Семен, пока добрался из города, на похороны опоздал. И в Касьяновку приехал только на второй день после того, как отца унесли на кладбище. Посидел у могилы, всплакнул, а вечером пришел с бутылкой к Григорию.
Молчаливая Анна выставила на стол два стакана, небогатую закуску и вышла.
Семен по-хозяйски разлил водку, один стакан придвинул Григорию.
— Давай, сосед, тятю помянем.
— Давай помянем, — хмуро отозвался Григорий.
Выпили. Похрустели соленой капустой.
— Говорил он чего перед смертью, нет?
— Говорил. Держись за табуретку крепче, чтоб не упасть. Держись, держись. Жалел, что от фронта тебя четырьмя пальцами откупил.
Семен сразу и густо покраснел широким, полным лицом, до самых корней рыжих, густых волос. Покалеченную руку сунул в карман. Григорий смотрел на него, не скрывая злорадства.
— Ну, а дальше? — справляясь с волнением, стараясь спокойно, спросил Семен. Но алое лицо и дрогнувший голос выдавали его.
— Дальше-то? Вот и толкую — жалел. Знаешь, как говорится, на хитрую ж… есть это самое с винтом. Так и у вас получилось. Сам старик не рад уж был. А здорово ты приловчился на чужом горбу в рай ехать.

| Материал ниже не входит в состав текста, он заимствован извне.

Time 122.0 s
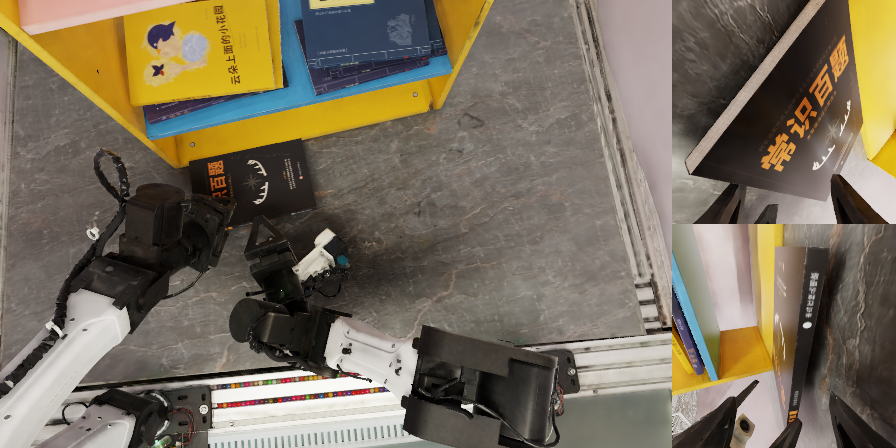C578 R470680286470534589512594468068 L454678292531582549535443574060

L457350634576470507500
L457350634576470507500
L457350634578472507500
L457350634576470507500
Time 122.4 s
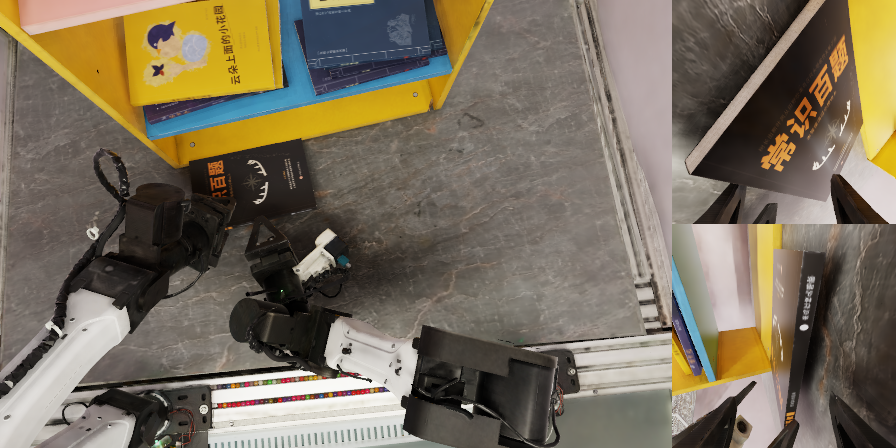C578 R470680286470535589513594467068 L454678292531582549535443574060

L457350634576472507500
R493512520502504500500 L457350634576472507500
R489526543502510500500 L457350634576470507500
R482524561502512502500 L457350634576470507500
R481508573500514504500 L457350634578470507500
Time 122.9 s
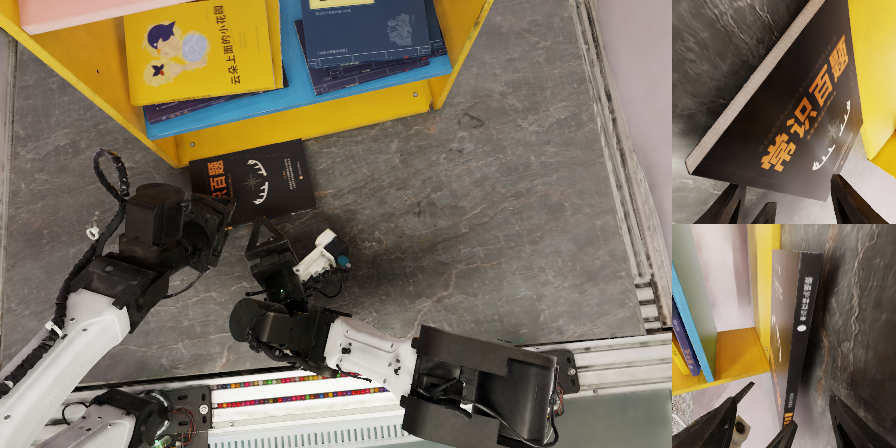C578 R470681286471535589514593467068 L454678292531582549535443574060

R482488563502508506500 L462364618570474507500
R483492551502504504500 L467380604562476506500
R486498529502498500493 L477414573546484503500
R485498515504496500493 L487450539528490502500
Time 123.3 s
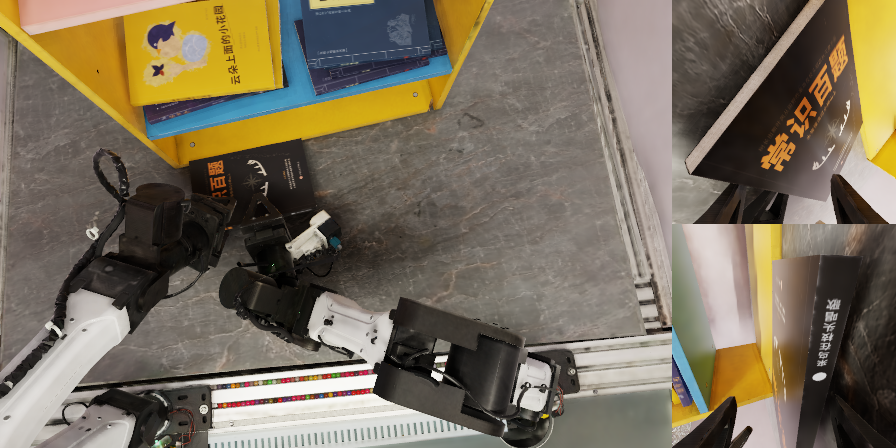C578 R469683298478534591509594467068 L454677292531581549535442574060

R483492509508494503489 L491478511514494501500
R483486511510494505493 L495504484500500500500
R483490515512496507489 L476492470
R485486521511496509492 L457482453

Лицо у Семена гуще наливалось краской, казалось, ткни пальцем — и цевкой брызнет кровь. Григорий больше ничего не говорил, молча на него смотрел, прищурив налитые ненавистью глаза.
— А дальше как?
— Что — дальше?
— Дальше как думаешь? Докладывать пойдешь?
— Погляжу.
Семен вынул из кармана покалеченную руку, увесисто положил ее на стол, подобрался, и краска с лица схлынула. Голос потвердел.
— Глядеть тебе, Гриша, некуда. Понял? Кто теперь докажет? И никто тебе не поверит. А я в последний раз говорю — давай по-соседски жить. Тихо и мирно. Ты что, Зинку забыть не можешь? Да у ей…
— Зинаиду не трогай. Не из-за нее я тебя терпеть не могу. У меня жена вон. А за то я тебя терпеть не могу, что дрянь ты! Шкура! На чужом горбу едешь!
— Не хочешь ты, Гриша, по-мирному. Ну, смотри, каяться потом будешь.
— Ты что, сволочуга, пугать меня вздумал? Меня, фронтовика?!
Григорий поднимался из-за стола, выпрямляя высокую фигуру. Зазвякали разбитые стаканы, тарелка с капустой разлетелась на мелкие кусочки. Намертво перехватив воротник Семеновой рубахи, Григорий хлестал и хлестал кулаком в толстое, ненавистное лицо. Неизвестно, чем бы все кончилось, если бы не подоспела Анна, которая их растащила.
— Дурак ты, Гриша.
Семен рукавом вытер кровь с лица и хлопнул дверью.
Значения этим словам Григорий не придал. А через два дня, действительно, почувствовал себя дурак дураком. Через два дня его опять, как несколько лет назад, забрали в милицию.